The issue of “limited resources” is a scarcity created by human decision-making and political will. There never seem to be limited resources when it comes to making arrests, initiating prosecutions, or incarcerating more people. There is no such thing as a natural experiment in the realm of public policy–all public policy is mutable, and particularly so if reform efforts are backed by substantial investment. Instead of funding a study to determine whether–or, given existing research, by how much–access to counsel at arraignment improves system functioning and outcomes for the accused, why not just directly fund public defense? There is no virtue in randomizing an intervention that (1) we believe is morally required (we call it a “right” to counsel) and (2) we know based on existing empirical evidence will improve the defendant’s outcomes and the administration of justice. Our focus and financial backing should be devoted to efforts so that everyone can meaningfully vindicate that right.
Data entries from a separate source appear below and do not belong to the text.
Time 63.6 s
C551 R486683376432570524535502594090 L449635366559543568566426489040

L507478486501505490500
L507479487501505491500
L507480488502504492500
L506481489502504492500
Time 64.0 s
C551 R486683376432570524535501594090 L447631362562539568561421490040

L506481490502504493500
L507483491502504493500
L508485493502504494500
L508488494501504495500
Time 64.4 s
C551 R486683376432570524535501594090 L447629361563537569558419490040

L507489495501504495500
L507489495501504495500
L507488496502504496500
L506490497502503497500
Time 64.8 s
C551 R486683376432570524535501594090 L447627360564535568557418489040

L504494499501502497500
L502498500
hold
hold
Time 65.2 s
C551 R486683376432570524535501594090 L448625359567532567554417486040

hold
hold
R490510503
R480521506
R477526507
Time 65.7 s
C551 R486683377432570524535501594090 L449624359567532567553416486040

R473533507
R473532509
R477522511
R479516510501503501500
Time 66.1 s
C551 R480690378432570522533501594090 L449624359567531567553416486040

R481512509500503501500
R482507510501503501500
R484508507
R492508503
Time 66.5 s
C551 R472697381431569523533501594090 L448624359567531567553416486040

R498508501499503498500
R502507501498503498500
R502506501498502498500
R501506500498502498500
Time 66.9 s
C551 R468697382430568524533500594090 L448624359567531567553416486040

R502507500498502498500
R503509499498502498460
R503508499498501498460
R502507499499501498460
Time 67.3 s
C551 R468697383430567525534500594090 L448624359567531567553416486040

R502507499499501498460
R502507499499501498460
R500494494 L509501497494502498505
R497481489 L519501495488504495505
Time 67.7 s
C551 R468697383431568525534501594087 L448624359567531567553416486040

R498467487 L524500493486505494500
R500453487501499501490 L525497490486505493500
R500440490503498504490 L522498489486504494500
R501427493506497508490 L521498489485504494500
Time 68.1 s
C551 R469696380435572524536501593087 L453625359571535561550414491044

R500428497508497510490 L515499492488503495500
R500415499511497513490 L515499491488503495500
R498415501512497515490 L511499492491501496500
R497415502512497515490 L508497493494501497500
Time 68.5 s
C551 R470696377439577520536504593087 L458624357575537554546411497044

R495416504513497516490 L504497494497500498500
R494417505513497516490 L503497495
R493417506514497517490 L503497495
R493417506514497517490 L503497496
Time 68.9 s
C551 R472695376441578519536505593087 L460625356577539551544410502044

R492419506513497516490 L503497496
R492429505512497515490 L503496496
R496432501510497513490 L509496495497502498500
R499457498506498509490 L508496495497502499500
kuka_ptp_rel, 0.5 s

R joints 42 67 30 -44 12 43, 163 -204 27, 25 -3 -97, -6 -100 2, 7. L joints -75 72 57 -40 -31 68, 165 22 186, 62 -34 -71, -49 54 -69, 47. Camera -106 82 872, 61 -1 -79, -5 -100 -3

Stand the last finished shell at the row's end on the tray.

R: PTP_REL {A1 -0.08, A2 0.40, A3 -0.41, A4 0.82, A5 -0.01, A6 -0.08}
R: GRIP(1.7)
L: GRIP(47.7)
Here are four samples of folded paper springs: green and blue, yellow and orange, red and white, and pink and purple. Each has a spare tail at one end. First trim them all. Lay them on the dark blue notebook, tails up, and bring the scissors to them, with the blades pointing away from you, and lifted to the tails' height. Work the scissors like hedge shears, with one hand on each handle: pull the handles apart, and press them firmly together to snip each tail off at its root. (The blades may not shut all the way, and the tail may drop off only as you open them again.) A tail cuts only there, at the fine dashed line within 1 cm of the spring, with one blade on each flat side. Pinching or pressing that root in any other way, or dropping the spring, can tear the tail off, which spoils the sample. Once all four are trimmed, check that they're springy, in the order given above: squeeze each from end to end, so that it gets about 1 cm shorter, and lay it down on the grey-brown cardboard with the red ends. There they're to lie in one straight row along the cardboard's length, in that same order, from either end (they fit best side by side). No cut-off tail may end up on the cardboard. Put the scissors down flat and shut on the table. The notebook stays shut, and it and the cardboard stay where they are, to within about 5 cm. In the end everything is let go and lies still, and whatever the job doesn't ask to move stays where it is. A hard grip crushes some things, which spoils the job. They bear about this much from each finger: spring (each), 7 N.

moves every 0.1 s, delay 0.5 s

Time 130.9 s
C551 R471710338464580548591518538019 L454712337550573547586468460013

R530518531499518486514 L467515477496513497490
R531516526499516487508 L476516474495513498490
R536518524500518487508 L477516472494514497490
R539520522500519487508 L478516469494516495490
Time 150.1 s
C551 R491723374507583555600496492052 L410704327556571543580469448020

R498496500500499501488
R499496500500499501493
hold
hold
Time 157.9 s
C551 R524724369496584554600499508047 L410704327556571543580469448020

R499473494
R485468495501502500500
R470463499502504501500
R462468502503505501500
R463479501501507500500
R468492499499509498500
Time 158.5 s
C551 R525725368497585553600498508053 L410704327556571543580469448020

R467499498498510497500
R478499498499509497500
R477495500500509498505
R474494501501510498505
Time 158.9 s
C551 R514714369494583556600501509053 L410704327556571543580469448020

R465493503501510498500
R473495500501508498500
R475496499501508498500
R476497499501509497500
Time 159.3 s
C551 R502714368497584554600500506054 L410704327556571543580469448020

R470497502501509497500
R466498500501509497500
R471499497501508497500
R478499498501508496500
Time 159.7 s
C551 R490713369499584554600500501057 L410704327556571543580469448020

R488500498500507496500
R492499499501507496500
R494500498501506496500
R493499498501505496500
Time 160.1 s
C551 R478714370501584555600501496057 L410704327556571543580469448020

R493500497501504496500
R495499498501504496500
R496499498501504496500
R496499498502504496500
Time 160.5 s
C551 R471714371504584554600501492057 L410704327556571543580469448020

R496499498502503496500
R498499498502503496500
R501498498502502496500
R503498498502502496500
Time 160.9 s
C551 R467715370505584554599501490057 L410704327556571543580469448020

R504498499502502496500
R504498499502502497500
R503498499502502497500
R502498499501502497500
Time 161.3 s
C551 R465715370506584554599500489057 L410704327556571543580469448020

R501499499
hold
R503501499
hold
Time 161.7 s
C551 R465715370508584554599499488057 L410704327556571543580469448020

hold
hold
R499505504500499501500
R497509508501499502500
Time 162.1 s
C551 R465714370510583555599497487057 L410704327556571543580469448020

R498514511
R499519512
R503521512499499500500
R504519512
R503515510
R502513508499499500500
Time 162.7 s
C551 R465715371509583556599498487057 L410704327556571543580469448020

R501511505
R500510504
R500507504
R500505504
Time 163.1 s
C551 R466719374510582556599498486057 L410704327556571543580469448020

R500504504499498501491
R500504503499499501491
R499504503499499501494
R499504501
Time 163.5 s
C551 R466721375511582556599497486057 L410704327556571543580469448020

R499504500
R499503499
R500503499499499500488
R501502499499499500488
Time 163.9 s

Finally, randomization is not necessarily the fairest possible distribution of any scarce good or service. For that to be true assumes a level playing field, which does not exist in a criminal legal system marred by structural and institutional racism.

4. Are there any contexts in which you think RCTs can be helpful in studying or improving access to justice?

My ethical concerns are most animated by field experiment RCTs, and less urgent in the context of RCTs of administrative data. But even there, I note that studies using existing, historical data risk developing solutions that will simply reproduce the hierarchal racist system that already exists.

5. Is there research you think we should be doing instead of conducting RCTs in the access to justice context?

At the Houston Institute, we absolutely support evidence-based criminal law reform, but many kinds of evidence have value. We are especially interested in public health, sociological, and qualitative and participatory action research with directly impacted people, who too often are excluded from public policymaking and yet have the most direct knowledge and expertise of how existing systems cause harm, fail to prevent harm, and fail to meet human needs.